The Rs 68.15-billion Tata Global Beverages proposes to scale up its tea retail venture Tata Cha as initial feedback to its pilot stores in Bengaluru remains positive.
The plan is to take Tata Cha to more cities as the company looks to expand into adjacencies.
Tata Cha was launched last year in the tech capital with one store, which was subsequently scaled up to a total of four outlets this year. The stores provide hot and cold tea-based beverages, traditional snacks and meals, all aimed at elevating the neighbourhood tea stall experience.
The concept, say company officials, has become a hit with office-goers and millennials in the city, who are constantly on the lookout for good places to eat and hang out. “Tea retail is a concept we are testing and is an interesting area to explore as consumers seek innovative beverage options and formats,” Ajoy Misra, managing director and chief executive officer, Tata Global Beverages, said.
Tata Global is the world’s second-largest tea maker after Unilever and is among the leading branded tea players in India, competing head on with Unilever’s Indian subsidiary Hindustan Unilever (HUL). While a desire for a meaningful presence in coffee retail pushed Tata Global to tie up with Seattle-based Starbucks Coffee Company in 2012, retail tea business is something it has largely experimented with in the past.
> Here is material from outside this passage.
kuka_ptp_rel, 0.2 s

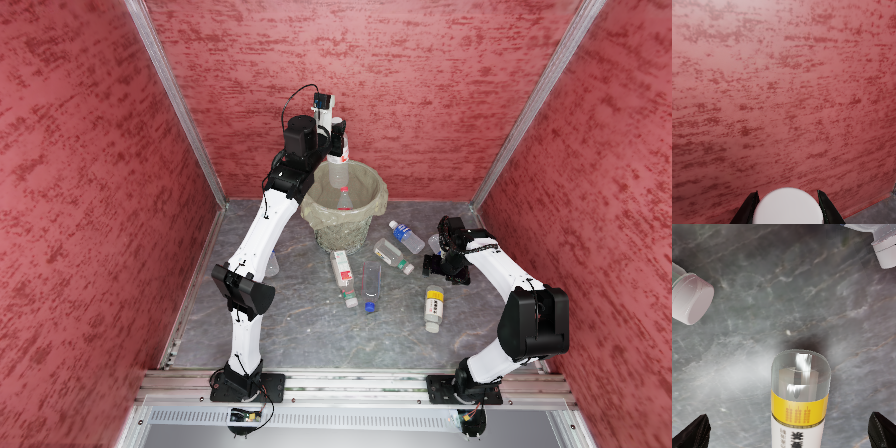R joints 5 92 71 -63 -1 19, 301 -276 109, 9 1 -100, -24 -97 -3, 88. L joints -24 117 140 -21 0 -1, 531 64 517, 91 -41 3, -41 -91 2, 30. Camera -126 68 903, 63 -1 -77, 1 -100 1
A decade ago, Tata Global had launched Chai Unchai, which did not go beyond the pilot phase. That, however, could change now as consumers take to eating out more frequently. A recent Technopak report says that the overall food services market in India would grow at a compound annual growth rate of 10 per cent over the next five years to touch Rs 5.52 trillion from Rs 3.4 trillion now.
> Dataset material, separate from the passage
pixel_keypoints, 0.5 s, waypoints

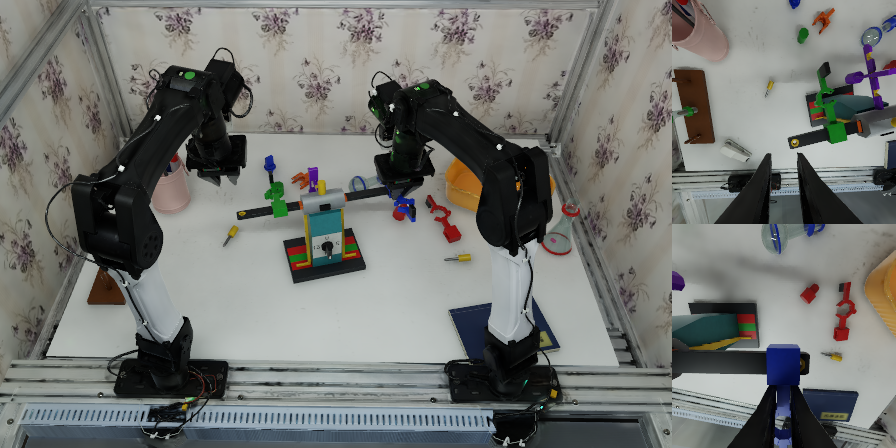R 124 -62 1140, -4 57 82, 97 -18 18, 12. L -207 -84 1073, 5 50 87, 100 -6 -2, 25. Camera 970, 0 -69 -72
Tea services is already a large constituent of the existing overall food services market, pegged at 44 per cent (or Rs 1.5 trillion) of the total size (Rs 3.4 trillion), said sector experts. This, however, is largely unorganised, led by neighbourhood “chai” or tea stalls. Players such as Chai Point, Chaayos and Chai Thela are now coming up as working professionals and millennials seek something better than cutting chai.
As the first organised tea retailer in the country, Chai Point, which started eight years ago, has now over 100 outlets in five cities, putting up nearly 2000 fresh-milk-based vending machines across the country and delivering tea on call in a span of 30 minutes.
Competitors such as Chaayos and Chai Thela also have a footprint; the former is located in cities such as Mumbai, Delhi, Noida and Gurguram and the latter largely in Delhi-NCR.
HUL has also experimented with tea retail in the past (through Brooke Bond Taj Mahal Tea House in Mumbai), though it remains stuck at one store only in Mumbai.